In September, Rose announced an “algorithm update” aimed at improving “digging diversity.” He added, “Users that follow a gaming pattern will have less promotion weight.” I reported soon after on RWW that Rose’s post “caused an uproar amongst Digg’s top users, who feel they have been accused of gaming.”
Duggtrends was one of a number of blogs that tracked Digg user controversies over 2006; this screenshot is from August 2006.
I met Kevin Rose in person for the first time in February 2010, when he had been brought over to New Zealand to present at a local conference called Webstock. I took the opportunity to buy him and his friend Daniel Burka a lamb dinner at Pravda, a popular Wellington bistro.
Kevin had lost none of his boy band looks since 2006, although his face was thinner and his hair slightly shorter at the front. He stylishly wore a red and blue checked shirt over black jeans, and his manner was friendly—but also standoffish, in that self-assured way that popular kids usually have. He knew people wanted to get close to him, so his natural instinct was to keep them at bay.

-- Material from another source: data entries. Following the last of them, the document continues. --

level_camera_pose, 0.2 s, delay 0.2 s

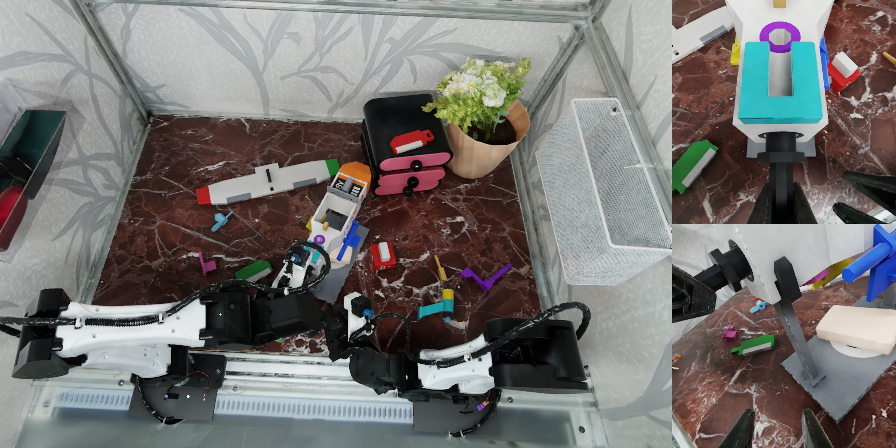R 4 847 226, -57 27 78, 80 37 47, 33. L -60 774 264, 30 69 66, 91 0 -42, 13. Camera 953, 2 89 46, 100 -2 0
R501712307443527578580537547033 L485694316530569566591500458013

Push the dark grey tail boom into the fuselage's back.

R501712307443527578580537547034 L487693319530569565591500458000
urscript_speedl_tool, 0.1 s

I made a few wisecracks about all the traffic Digg had sent our way over the years, but he didn’t engage, and he also gave nothing away about the internal issues the company was facing at this time. My girlfriend sensibly steered the conversation back to vacation recommendations. Disappointed that I couldn’t talk shop, I offered up some tourist advice instead: “You must try the Cloudy Bay oysters.”

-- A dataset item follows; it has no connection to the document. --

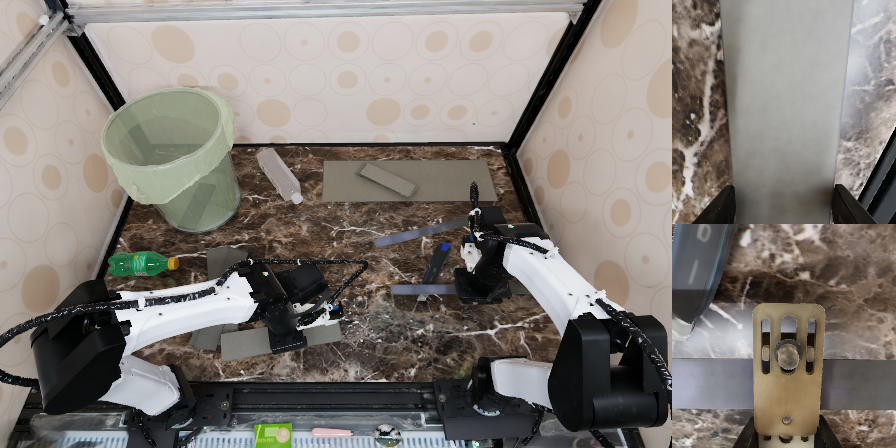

I followed up by email with Kevin later that week, wishing him well for the rest of his trip and that “we’ll catch up perhaps at SXSW” the following month. He wrote back, “We tried the oysters the next day—soooo awesome, thanks for the tip! See you at SXSW, and thanks again for dinner!” Like any shy kid spoken to by the most popular boy in class, I was glad to be the recipient of his enthusiasm. But we never did meet at South by Southwest. In fact, we never had any communication again.
Needless to say, Digg’s relationship with its top users continued to fluctuate wildly. Eventually, after a disastrous 4.0 upgrade in August 2010, its power users migrated once and for all to Reddit.